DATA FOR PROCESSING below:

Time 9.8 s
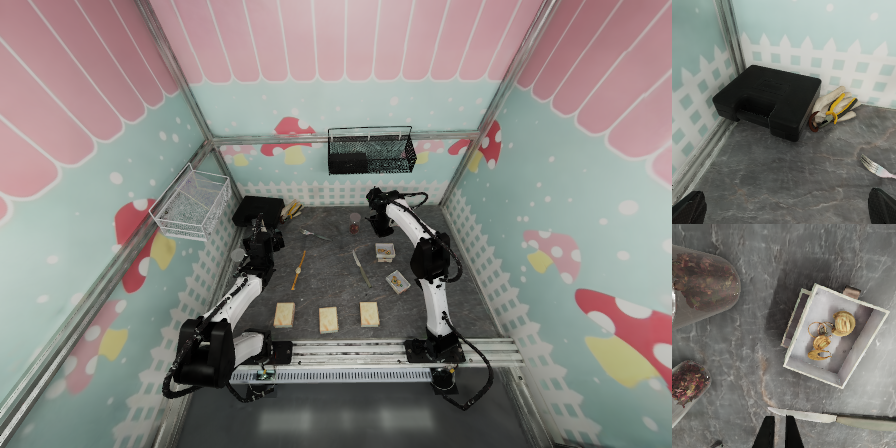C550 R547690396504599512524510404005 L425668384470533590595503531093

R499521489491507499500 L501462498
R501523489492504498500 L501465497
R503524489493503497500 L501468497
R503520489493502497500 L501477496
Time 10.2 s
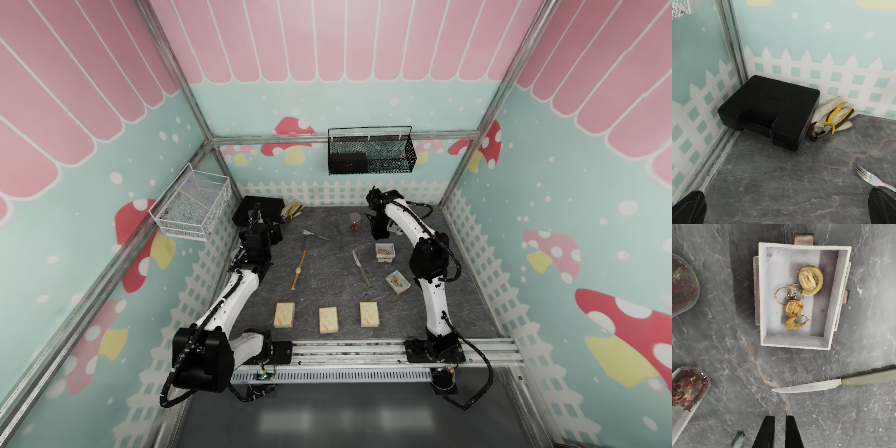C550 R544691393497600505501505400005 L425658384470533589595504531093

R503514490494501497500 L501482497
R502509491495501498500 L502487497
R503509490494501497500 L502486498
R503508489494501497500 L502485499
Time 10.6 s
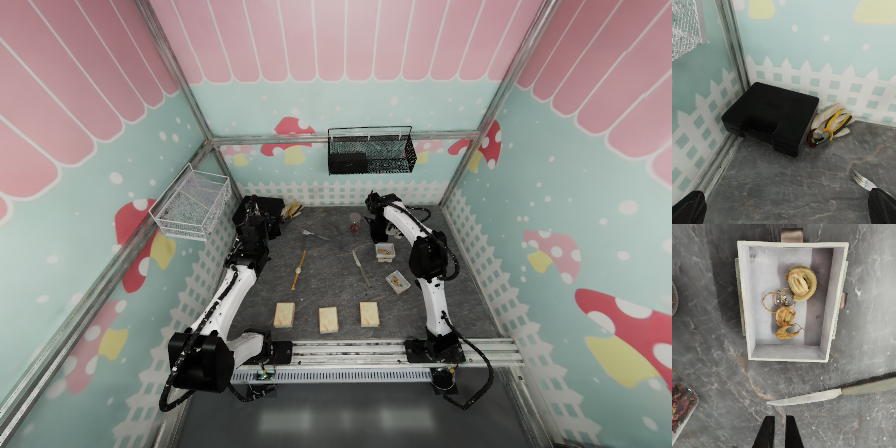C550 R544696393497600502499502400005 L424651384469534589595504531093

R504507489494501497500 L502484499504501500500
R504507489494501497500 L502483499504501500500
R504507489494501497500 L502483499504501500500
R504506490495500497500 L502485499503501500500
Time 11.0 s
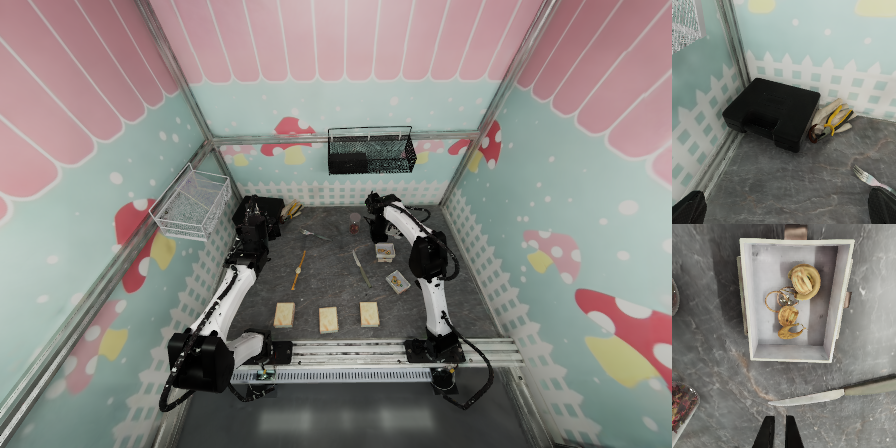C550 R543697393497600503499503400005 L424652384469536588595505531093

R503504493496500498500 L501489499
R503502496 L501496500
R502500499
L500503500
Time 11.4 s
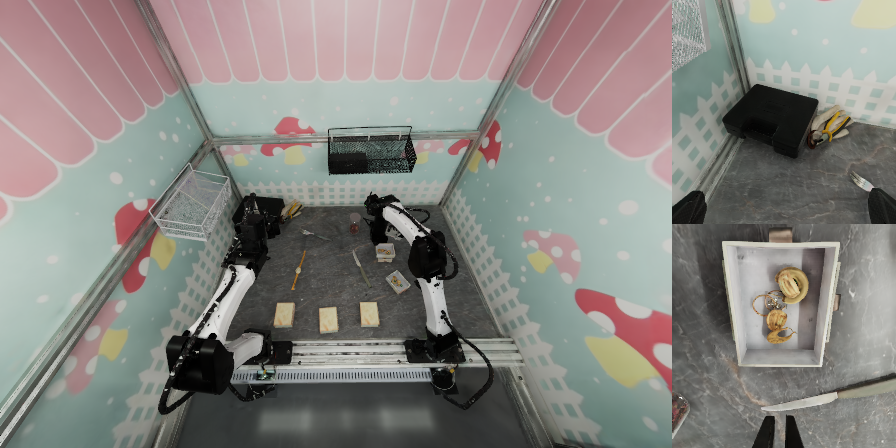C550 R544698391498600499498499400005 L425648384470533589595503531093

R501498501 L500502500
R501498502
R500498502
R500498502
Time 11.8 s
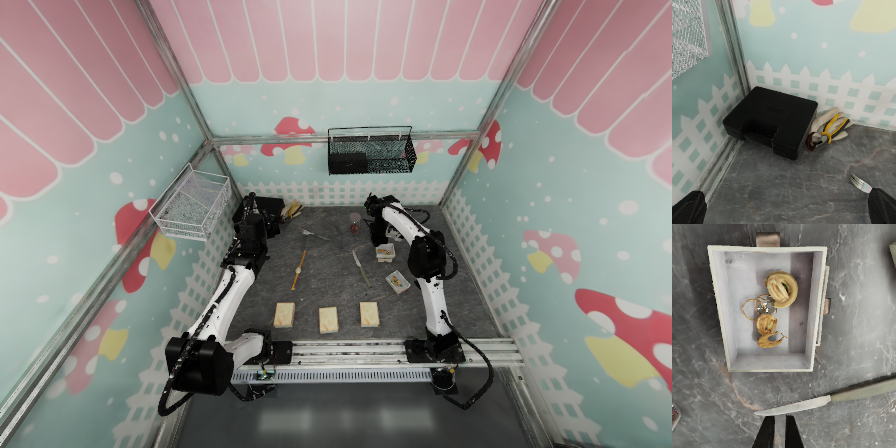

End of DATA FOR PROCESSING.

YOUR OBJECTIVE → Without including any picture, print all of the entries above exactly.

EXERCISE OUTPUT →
Time 9.8 s
C550 R547690396504599512524510404005 L425668384470533590595503531093

R499521489491507499500 L501462498
R501523489492504498500 L501465497
R503524489493503497500 L501468497
R503520489493502497500 L501477496
Time 10.2 s
C550 R544691393497600505501505400005 L425658384470533589595504531093

R503514490494501497500 L501482497
R502509491495501498500 L502487497
R503509490494501497500 L502486498
R503508489494501497500 L502485499
Time 10.6 s
C550 R544696393497600502499502400005 L424651384469534589595504531093

R504507489494501497500 L502484499504501500500
R504507489494501497500 L502483499504501500500
R504507489494501497500 L502483499504501500500
R504506490495500497500 L502485499503501500500
Time 11.0 s
C550 R543697393497600503499503400005 L424652384469536588595505531093

R503504493496500498500 L501489499
R503502496 L501496500
R502500499
L500503500
Time 11.4 s
C550 R544698391498600499498499400005 L425648384470533589595503531093

R501498501 L500502500
R501498502
R500498502
R500498502
Time 11.8 s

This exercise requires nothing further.